Often the skills associated with ‘women’s work’ are less valued; ‘caring tasks are something that women simply ‘do’ rather than skills that both women and men might need to acquire’ [64]. Because caring, relationship building, empathy, and other ‘soft’ skills (note the gendered language here), are assumed to be women’s ’natural tendencies’, they are assumed to be hard to instrumentalise and learn, and so rarely feature in medical training in the same way as other technical skills. This gendered division of labour mimics capitalist patriarchal society, propagating the belief that caring attitudes are less accessible to men, or are, at least, harder to learn for those not naturally predisposed towards caring [65][66][67]. They are also assumed to be natural dispositions that women should offer without recognition or reward. At the same time, by claiming objectivity, detachment, and value-neutrality as masculine traits that can be accessed only through rigorous scientific study, elite male practitioners have argued that these traits are justifications for high social status and financial reward [68][69][70].
Western medicine, argued Malika Sharma, has for too long operated ’under the notion that it is value neutral, an occurrence that has been referred to as the “culture of no culture”’ [71]. ‘By failing to interrogate its own culture’, Sharma suggests, ‘this so-called view from nowhere can reinforce societal, patriarchal, or cultural norms in medical education’ (ibid). Western medicine exemplifies patriarchal attitudes to health, being based on ‘a particular kind of logic that embraces heroism, rationalism, certainty, the intellect, distance, objectification, and explanation before appreciation’ [72].

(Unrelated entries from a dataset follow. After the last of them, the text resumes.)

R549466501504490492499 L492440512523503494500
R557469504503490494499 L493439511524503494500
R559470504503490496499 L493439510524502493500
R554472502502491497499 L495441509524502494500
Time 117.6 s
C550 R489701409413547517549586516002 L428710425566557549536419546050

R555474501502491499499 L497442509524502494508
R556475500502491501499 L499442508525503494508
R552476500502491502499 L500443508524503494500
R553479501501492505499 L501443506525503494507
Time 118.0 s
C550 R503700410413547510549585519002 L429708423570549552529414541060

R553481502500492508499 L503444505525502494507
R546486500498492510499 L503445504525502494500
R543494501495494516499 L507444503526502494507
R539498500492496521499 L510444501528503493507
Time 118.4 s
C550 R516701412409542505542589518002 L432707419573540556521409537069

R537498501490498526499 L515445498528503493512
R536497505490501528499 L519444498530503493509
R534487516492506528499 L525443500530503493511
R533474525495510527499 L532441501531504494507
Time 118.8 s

And yet, if medicine is as value-neutral, objective, disinterested, and based on factual knowledge as it claims, how can it manage to perpetuate the subordination of women even while claiming not to [73]? This proved, as Evelyn Keller suggested, that ‘in characterising scientific and objective thought as masculine, the very activity by which the knower can acquire knowledge is gendered’ [74].

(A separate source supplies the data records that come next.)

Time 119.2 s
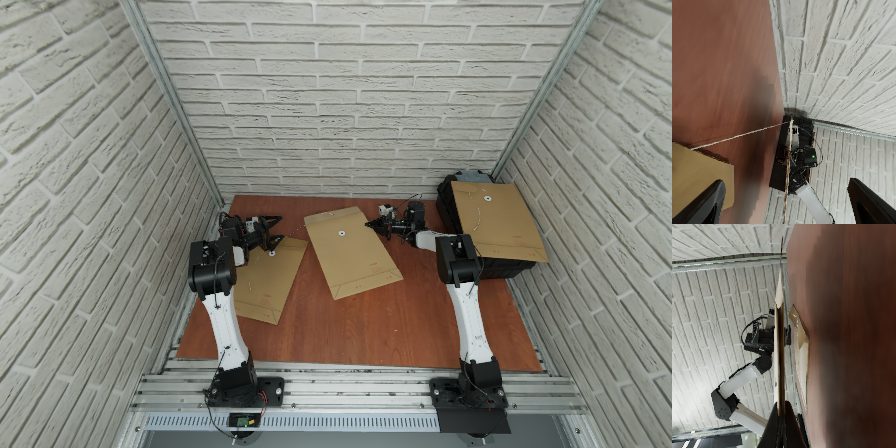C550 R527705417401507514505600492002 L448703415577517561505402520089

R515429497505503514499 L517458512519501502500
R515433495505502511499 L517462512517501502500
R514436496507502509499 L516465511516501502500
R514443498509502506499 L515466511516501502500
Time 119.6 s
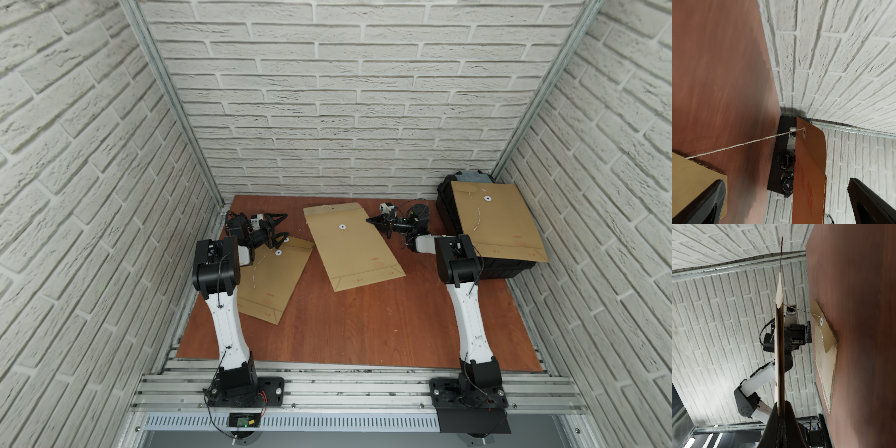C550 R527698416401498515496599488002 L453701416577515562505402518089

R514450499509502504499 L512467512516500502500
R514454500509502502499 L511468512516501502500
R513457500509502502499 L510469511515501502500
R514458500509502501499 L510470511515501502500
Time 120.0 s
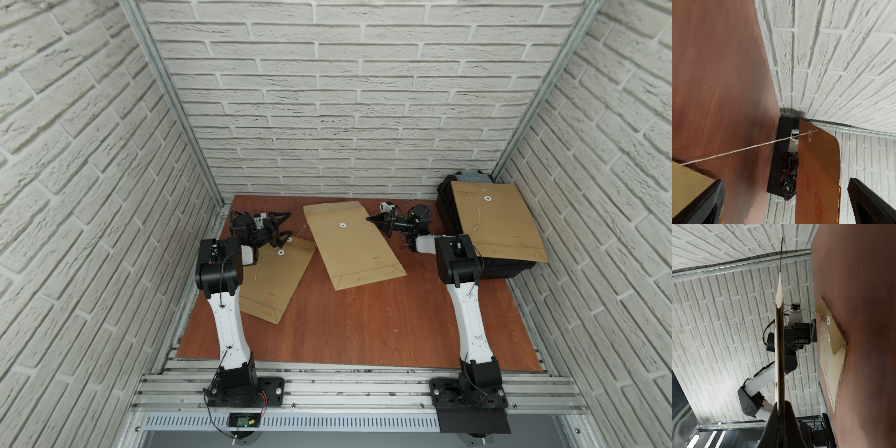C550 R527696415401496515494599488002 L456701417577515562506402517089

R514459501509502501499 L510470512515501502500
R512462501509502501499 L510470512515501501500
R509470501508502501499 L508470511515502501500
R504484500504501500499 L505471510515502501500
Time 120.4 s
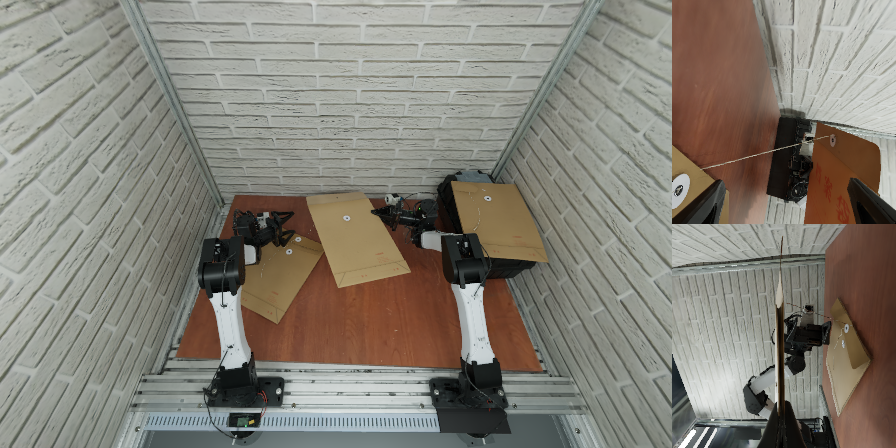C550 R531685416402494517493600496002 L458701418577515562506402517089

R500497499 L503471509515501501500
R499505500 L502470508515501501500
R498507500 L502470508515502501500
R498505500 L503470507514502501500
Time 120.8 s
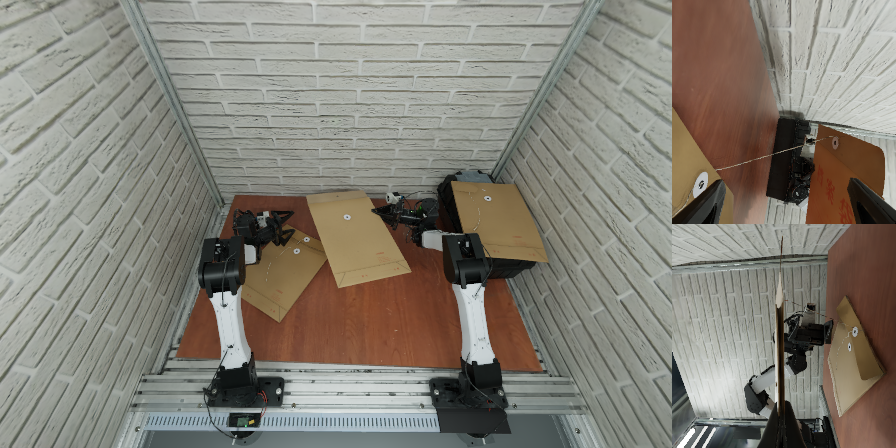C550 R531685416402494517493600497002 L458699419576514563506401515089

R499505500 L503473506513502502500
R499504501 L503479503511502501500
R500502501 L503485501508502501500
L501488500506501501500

Celia Davies took this argument further, to show that even the concept of professional autonomy was ‘a masculine one, rooted in a vision of rationality and technological mastery as the appropriate ways of organising the most efficient form of authority in complex society’ [75]. Davies suggested that the gendered nature of autonomy explained why some female-dominated professions struggled to follow the same path to professionalisation as medicine. Fundamentally, women have what Witz called ‘differential access’ to the kinds of resources that would allow for equality of opportunity [76], and so they repeatedly encounter structural barriers (social attitudes, pay differentials, lack of mentors, etc.), that prevent them from advancing professionally [77].